El Capitan on Mac Pro 1,1

Apple abandoned the Mac Pro 1,1 ages ago, but the hardware is perfectly capable of running El Capitan.  With a little help.

There are a number of guides available, but they tend to either a) vanish or b) not actually work exactly as indicated.

This is an attempt to detail what actually worked for me.

A gentleman known as John runs a blog that lays the issue out quite plainly.  However his steps did not work for me.  Here’s what I had to do slightly differently:

Use another mac to download the installer.app.  You will find it in your applications folder.  Copy it somewhere safe, as after it runs it deletes itself.

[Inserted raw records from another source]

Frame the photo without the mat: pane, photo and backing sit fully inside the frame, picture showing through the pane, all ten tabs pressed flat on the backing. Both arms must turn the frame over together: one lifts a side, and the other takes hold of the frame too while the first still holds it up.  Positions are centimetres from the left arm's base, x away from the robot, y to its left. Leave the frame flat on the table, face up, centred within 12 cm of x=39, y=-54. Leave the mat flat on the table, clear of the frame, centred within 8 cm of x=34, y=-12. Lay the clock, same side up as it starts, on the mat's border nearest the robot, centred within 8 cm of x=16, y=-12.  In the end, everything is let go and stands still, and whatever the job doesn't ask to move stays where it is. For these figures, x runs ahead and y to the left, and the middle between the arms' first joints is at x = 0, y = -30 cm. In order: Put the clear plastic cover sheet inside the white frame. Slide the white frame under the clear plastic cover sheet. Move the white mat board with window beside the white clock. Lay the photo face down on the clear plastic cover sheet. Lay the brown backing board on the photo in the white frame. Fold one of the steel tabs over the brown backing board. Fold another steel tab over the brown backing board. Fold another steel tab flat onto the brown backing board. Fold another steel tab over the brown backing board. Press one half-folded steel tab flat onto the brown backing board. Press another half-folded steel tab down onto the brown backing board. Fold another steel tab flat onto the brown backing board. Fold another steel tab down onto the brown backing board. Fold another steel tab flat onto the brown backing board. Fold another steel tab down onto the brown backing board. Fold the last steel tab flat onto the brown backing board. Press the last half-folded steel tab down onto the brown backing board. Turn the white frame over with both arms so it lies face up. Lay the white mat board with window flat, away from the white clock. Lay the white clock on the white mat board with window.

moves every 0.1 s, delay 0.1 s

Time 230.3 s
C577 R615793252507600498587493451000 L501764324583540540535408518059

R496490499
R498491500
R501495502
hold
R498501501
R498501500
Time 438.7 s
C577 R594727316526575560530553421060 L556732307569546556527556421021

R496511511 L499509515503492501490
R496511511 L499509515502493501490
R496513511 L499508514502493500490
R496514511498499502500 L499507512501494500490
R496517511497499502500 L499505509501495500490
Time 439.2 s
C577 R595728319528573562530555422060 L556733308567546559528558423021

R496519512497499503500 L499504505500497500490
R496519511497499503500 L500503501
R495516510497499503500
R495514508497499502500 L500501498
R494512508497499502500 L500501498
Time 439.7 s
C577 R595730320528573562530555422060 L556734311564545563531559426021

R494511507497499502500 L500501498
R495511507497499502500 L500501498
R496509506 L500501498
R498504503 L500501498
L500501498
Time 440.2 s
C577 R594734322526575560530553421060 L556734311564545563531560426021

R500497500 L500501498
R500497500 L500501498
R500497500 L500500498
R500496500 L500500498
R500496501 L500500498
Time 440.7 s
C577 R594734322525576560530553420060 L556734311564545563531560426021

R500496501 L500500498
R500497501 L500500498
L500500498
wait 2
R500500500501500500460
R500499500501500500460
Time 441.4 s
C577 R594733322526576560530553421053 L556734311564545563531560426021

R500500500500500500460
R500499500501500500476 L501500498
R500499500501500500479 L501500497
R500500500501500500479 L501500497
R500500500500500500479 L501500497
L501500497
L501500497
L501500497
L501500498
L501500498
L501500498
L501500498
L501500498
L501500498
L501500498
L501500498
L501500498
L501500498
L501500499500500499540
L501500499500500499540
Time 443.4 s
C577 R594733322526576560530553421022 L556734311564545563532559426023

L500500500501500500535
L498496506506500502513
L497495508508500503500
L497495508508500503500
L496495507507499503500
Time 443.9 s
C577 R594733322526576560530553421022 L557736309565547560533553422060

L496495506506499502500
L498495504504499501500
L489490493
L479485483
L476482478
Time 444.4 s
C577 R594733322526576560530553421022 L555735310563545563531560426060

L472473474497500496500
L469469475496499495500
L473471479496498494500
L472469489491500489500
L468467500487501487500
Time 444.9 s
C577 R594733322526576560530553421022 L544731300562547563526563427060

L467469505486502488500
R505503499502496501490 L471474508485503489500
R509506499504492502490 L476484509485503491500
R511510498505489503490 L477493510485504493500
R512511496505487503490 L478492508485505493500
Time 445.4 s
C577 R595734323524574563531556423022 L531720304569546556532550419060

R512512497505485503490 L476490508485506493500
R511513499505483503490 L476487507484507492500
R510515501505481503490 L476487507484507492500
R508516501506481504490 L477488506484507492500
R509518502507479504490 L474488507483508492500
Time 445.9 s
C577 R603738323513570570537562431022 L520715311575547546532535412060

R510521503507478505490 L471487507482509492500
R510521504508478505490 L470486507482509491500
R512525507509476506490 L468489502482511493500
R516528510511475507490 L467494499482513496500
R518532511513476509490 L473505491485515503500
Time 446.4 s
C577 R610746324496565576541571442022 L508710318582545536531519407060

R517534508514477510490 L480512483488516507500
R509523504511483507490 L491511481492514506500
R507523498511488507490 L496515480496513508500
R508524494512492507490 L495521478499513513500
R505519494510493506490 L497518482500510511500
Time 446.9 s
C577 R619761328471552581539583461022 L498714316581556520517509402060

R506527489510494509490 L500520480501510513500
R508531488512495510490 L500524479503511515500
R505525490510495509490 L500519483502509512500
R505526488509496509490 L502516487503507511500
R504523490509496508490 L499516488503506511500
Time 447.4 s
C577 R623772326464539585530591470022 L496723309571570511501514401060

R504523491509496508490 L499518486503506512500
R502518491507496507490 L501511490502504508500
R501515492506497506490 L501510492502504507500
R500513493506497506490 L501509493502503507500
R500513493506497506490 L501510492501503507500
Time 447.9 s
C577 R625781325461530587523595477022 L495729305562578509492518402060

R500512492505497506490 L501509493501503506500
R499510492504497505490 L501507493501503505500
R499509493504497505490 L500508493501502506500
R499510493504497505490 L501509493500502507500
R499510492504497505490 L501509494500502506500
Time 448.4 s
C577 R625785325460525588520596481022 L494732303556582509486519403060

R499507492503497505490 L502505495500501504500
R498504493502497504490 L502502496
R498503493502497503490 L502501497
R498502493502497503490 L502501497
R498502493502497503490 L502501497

Install it to the drive you want to use and boot from that drive to finish the setup.  Reboot with your original drive, and then enter the following commands into terminal.  Replace SSD_Ext with your volume name, and john with your user name:

cd /Volumes/SSD_Ext/System/Library/CoreServices

This will take you to the first place where the boot.efi needs to be replaced.

sudo chflags nouchg boot.efi

Enter your password and remove the protection from boot.efi

Visit the following URL and download the patched boot.efi to your desktop.

cp /Users/john/Desktop/boot.efi boot.efi

That will copy the new boot.efi to CoreServices, overwriting the standard one.

sudo chflags uchg boot.efi

This will protect boot.efi again.

sudo nano PlatformSupport.plist

enter the following at the top:

<string>Mac-F4208DC8</string>

Hit Control + X, yes, enter.

This will save the file and take you back to the prompt. Now enter:

cd ../../../usr/standalone/i386

This will take you to the second location, where you need to copy the boot.efi file. Just enter the following command again (hit the up arrow to use commands you’ve entered previously)

cp /Users/john/Desktop/boot.efi boot.efi

Remove the drive, put it in your Mac Pro 1,1 (you could have used target mode as well) and reboot.  Enjoy your non-crippled Mac.